Nos últimos tempos tenho sido assaltado por vários assuntos. Tento fugir dos assaltantes. Sem êxito.
O primeiro foi um alarido de fogueiras. Ameaçou disparar à queima roupa contra a minha mão que desenha. O assunto era a indignação de alguns crentes e agentes contra os desenhos do profeta, quando os desenhos do profeta tinham partido a embrulhar coisas menos dignas. Houve quem compreendesse a indignação e até justificasse o fanatismo violento, por razões religiosas que a razão reconhece. E houve até quem achasse merecida a vingança fanática contra os loiros, de direita e xenófobos, que desenharam e publicaram. E, de joelho em terra e em nome de governos que nada publicaram, houve quem pedisse desculpa ao profeta pelos desenhos do profeta. Este assunto atirou à queima roupa. Com a roupa queimada de medo, apesar de não gostar dos desenhos, de os achar execráveis e irresponsáveis, venho aqui defender que, quem assim o decidir, tem o direito de os publicar. E dar-me, a mim e a toda a gente, o direito de criticar, de processar e de desenhar esses artistas em indecorosas posições de rabo para o ar. A liberdade é também a liberdade de reinventar os profetas todos. E de escrevermos que, neste assunto como noutros, ?quanto mais nos baixamos, mais o sangue nos sobe à cabeça?.

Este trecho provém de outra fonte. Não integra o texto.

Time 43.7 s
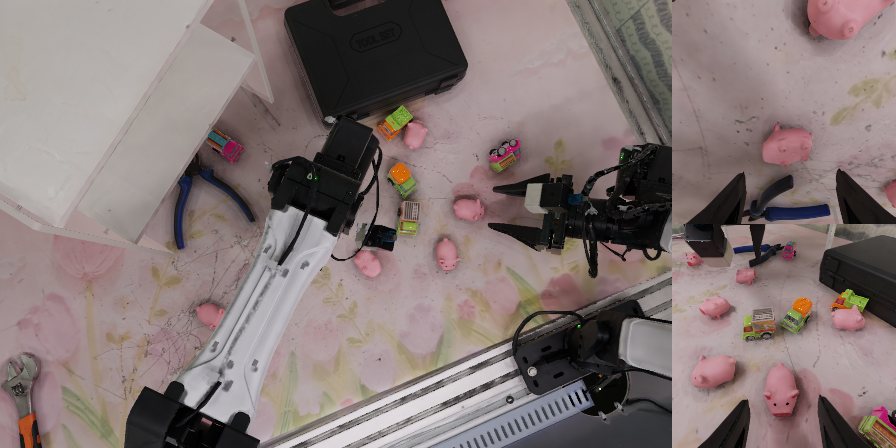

Na segunda cena vê-se, em primeiro plano, uma manifestação de calções e apitos entredentes de ouro. Um major reformado de barba branca reaparecia reluzente nos seus calções de amador profissional à cabeça da manifestação de calções. Para os calções e para a televisão, vociferava contra um presidente em retirada estratégica por terras de senhorim e outras nunca dantes visitadas. Que rouquejava ele? Firme? Sentido? Direita volvereeee? Nah! Em sua reserva, o nosso major salivava contra o presidente retirante que não se pronunciara sobre as violações do segredo da injustiça. Aquele é o major árbitro do estado de direito. A norte da cena, a televisão segue um bruxo que, a pé e carregando o fardo da sua cruz, vai até ao sameiro para lançar um mau olhado aos árbitros contra a descida do vitória. E, de norte para o centro da cena, Felgueiras, disfarçada de peregrina vai a Fátima. Fatinha monta uma feira em Fátima: depois de uma missinha, distribui comes e bebes, lencinhos brancos bordados com seu nome e outras miudezas.
O que é que estes assuntos têm em comum? A animação! A animação! Roguei a Deus que tudo isto se passasse com bonecos animados e nós, finalmente acordados, nos pudéssemos rir porque tinha sido tudo fruto da imaginação.
Já não adianta rezar! Os assaltos são reais! O sobressalto é grande. Lá terá de ser! Aceitamos o exorcismo.